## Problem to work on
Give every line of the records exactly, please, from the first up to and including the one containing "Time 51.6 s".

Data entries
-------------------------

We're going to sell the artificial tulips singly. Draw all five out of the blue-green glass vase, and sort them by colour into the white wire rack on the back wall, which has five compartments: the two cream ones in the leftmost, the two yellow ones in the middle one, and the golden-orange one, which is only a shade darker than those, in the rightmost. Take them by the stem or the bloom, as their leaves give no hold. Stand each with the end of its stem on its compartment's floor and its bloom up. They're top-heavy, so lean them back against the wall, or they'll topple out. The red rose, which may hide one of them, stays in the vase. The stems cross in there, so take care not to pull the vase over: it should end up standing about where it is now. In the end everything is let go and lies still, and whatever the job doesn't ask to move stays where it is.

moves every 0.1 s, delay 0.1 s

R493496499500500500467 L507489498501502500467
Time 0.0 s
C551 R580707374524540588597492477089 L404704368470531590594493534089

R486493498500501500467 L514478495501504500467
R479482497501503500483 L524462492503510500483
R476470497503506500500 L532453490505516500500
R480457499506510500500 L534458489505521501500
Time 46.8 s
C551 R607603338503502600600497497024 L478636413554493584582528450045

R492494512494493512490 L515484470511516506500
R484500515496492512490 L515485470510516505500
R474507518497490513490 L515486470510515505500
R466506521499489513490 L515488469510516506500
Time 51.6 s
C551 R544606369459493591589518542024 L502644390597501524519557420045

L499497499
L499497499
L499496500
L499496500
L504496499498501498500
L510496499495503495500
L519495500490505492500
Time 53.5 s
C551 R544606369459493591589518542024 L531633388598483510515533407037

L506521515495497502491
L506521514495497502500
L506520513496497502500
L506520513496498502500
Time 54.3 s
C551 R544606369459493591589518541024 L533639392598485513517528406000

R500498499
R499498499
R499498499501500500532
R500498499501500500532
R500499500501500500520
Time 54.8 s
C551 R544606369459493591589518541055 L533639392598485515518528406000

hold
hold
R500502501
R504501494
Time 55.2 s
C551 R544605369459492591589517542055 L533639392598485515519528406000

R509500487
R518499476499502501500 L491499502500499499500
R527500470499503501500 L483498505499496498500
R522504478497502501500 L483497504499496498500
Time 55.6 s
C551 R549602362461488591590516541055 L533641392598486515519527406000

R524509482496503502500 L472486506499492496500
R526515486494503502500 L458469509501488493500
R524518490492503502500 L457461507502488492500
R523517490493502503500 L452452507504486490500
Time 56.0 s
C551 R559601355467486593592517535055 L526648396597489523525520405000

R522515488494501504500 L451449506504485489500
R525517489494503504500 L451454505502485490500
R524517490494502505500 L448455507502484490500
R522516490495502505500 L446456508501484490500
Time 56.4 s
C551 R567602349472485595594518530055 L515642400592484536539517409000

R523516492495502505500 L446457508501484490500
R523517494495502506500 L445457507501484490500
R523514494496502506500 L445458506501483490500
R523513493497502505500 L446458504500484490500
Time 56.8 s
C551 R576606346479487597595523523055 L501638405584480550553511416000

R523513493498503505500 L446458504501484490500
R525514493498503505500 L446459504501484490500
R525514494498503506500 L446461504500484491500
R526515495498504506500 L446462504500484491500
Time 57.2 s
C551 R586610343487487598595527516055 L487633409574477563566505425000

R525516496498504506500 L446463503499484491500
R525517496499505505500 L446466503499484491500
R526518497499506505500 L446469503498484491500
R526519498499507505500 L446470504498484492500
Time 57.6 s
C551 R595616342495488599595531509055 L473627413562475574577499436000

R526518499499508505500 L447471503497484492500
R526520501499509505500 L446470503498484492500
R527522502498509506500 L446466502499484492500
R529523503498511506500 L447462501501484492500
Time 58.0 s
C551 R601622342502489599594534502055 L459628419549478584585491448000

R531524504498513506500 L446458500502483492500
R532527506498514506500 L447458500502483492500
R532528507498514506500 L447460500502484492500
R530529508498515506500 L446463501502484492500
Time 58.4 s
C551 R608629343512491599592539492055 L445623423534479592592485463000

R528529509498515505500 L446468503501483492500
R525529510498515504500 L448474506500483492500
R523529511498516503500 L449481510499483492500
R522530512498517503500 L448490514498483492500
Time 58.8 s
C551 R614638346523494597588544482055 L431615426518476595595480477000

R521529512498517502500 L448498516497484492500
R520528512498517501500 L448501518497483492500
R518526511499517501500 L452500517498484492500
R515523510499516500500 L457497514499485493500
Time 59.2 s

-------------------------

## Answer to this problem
We're going to sell the artificial tulips singly. Draw all five out of the blue-green glass vase, and sort them by colour into the white wire rack on the back wall, which has five compartments: the two cream ones in the leftmost, the two yellow ones in the middle one, and the golden-orange one, which is only a shade darker than those, in the rightmost. Take them by the stem or the bloom, as their leaves give no hold. Stand each with the end of its stem on its compartment's floor and its bloom up. They're top-heavy, so lean them back against the wall, or they'll topple out. The red rose, which may hide one of them, stays in the vase. The stems cross in there, so take care not to pull the vase over: it should end up standing about where it is now. In the end everything is let go and lies still, and whatever the job doesn't ask to move stays where it is.

moves every 0.1 s, delay 0.1 s

R493496499500500500467 L507489498501502500467
Time 0.0 s
C551 R580707374524540588597492477089 L404704368470531590594493534089

R486493498500501500467 L514478495501504500467
R479482497501503500483 L524462492503510500483
R476470497503506500500 L532453490505516500500
R480457499506510500500 L534458489505521501500
Time 46.8 s
C551 R607603338503502600600497497024 L478636413554493584582528450045

R492494512494493512490 L515484470511516506500
R484500515496492512490 L515485470510516505500
R474507518497490513490 L515486470510515505500
R466506521499489513490 L515488469510516506500
Time 51.6 s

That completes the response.